Per migliaia di famiglie italiane la fine della scuola non significa serenità, ma emergenza. La carenza di strutture sportive, ricreative e culturali gratuite per i più giovani trasforma ogni estate in un problema organizzativo difficile da gestire. Un nodo strutturale che ha spinto l’Emilia-Romagna ad anticipare l’avvio delle lezioni al 31 agosto e che sta convincendo altre città, come Genova, a seguire la stessa strada.

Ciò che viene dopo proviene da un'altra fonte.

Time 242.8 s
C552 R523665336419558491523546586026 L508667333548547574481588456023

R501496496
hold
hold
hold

Il dibattito è aperto: c’è chi propone una revisione complessiva del calendario scolastico, distribuendo le vacanze lungo tutto l’anno, con potenziali benefici per la salute dei docenti, l’apprendimento degli studenti e l’organizzazione delle famiglie. Ma le voci contrarie non mancano. La nuova puntata di Scuola Talk, la trasmissione di approfondimento de La Tecnica della Scuola, ha affrontato il tema a tutto tondo, con una diretta video seguita da migliaia di utenti. Ospiti Sara Malnerich e Francesca Fiore, note online come Mammadimerda, e Chiara Palù, dirigente dell’istituto comprensivo “Micheli” di Parma. Al centro della discussione i dati, gli aspetti normativi e i risultati di un sondaggio esclusivo su oltre 400 tra docenti, dirigenti e famiglie. La puntata è disponibile sul sito e sui canali Facebook e YouTube de La Tecnica della Scuola.

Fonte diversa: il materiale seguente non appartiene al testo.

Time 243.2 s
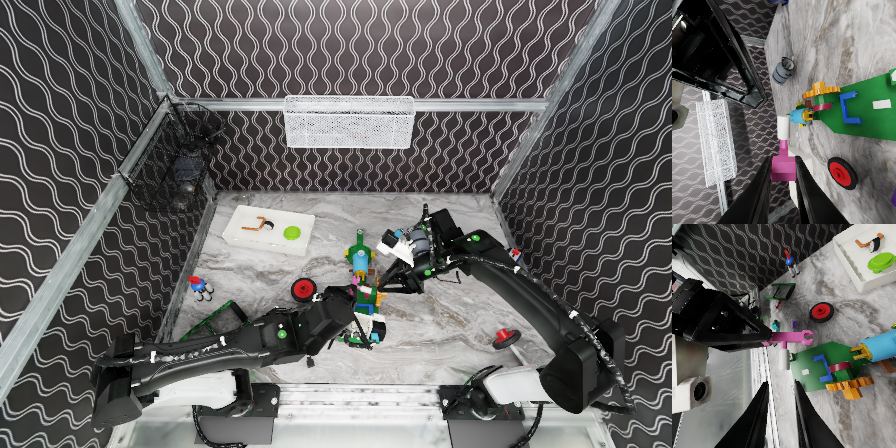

E proprio durante la trasmissione, la dirigente ha commentato con dati alla mano: “Il modello della scuola dell’infanzia, che termina il 30 giugno, sarebbe auspicabile. Una redistribuzione del calendario con meno pausa estiva aiuterebbe le famiglie ma soprattutto gli apprendimenti dei bambini. L’Italia ha una pausa di 13 settimane, contro le 6-8 settimane degli altri paesi europei. Studi, come quello di Save the Children, dimostrano che i bambini ‘disimparano’ con un periodo così lungo. Come dirigente, il mio focus è il benessere e la capacità di apprendimento degli alunni: periodi troppo lunghi li stancano e li rendono meno ricettivi”.